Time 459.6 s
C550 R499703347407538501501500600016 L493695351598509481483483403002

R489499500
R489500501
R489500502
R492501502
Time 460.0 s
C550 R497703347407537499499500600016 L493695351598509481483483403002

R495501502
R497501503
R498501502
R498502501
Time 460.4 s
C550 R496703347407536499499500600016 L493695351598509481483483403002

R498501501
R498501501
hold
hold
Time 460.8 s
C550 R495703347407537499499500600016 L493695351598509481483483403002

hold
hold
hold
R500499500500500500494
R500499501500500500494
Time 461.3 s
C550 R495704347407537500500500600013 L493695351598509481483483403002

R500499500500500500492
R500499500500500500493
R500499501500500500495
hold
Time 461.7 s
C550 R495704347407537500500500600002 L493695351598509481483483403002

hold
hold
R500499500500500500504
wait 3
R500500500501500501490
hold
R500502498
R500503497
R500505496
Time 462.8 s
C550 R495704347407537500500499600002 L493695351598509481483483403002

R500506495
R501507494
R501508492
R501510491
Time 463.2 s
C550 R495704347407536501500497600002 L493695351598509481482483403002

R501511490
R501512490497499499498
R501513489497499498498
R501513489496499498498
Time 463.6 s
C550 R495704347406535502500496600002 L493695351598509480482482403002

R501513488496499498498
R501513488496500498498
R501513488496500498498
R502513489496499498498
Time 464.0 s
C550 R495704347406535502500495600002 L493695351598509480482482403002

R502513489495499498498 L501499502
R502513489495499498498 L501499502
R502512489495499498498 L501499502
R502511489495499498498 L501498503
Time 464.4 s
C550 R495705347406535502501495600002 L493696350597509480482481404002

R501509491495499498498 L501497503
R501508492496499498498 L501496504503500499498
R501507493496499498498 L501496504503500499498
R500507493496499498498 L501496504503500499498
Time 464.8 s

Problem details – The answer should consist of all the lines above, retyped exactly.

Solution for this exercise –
Time 459.6 s
C550 R499703347407538501501500600016 L493695351598509481483483403002

R489499500
R489500501
R489500502
R492501502
Time 460.0 s
C550 R497703347407537499499500600016 L493695351598509481483483403002

R495501502
R497501503
R498501502
R498502501
Time 460.4 s
C550 R496703347407536499499500600016 L493695351598509481483483403002

R498501501
R498501501
hold
hold
Time 460.8 s
C550 R495703347407537499499500600016 L493695351598509481483483403002

hold
hold
hold
R500499500500500500494
R500499501500500500494
Time 461.3 s
C550 R495704347407537500500500600013 L493695351598509481483483403002

R500499500500500500492
R500499500500500500493
R500499501500500500495
hold
Time 461.7 s
C550 R495704347407537500500500600002 L493695351598509481483483403002

hold
hold
R500499500500500500504
wait 3
R500500500501500501490
hold
R500502498
R500503497
R500505496
Time 462.8 s
C550 R495704347407537500500499600002 L493695351598509481483483403002

R500506495
R501507494
R501508492
R501510491
Time 463.2 s
C550 R495704347407536501500497600002 L493695351598509481482483403002

R501511490
R501512490497499499498
R501513489497499498498
R501513489496499498498
Time 463.6 s
C550 R495704347406535502500496600002 L493695351598509480482482403002

R501513488496499498498
R501513488496500498498
R501513488496500498498
R502513489496499498498
Time 464.0 s
C550 R495704347406535502500495600002 L493695351598509480482482403002

R502513489495499498498 L501499502
R502513489495499498498 L501499502
R502512489495499498498 L501499502
R502511489495499498498 L501498503
Time 464.4 s
C550 R495705347406535502501495600002 L493696350597509480482481404002

R501509491495499498498 L501497503
R501508492496499498498 L501496504503500499498
R501507493496499498498 L501496504503500499498
R500507493496499498498 L501496504503500499498
Time 464.8 s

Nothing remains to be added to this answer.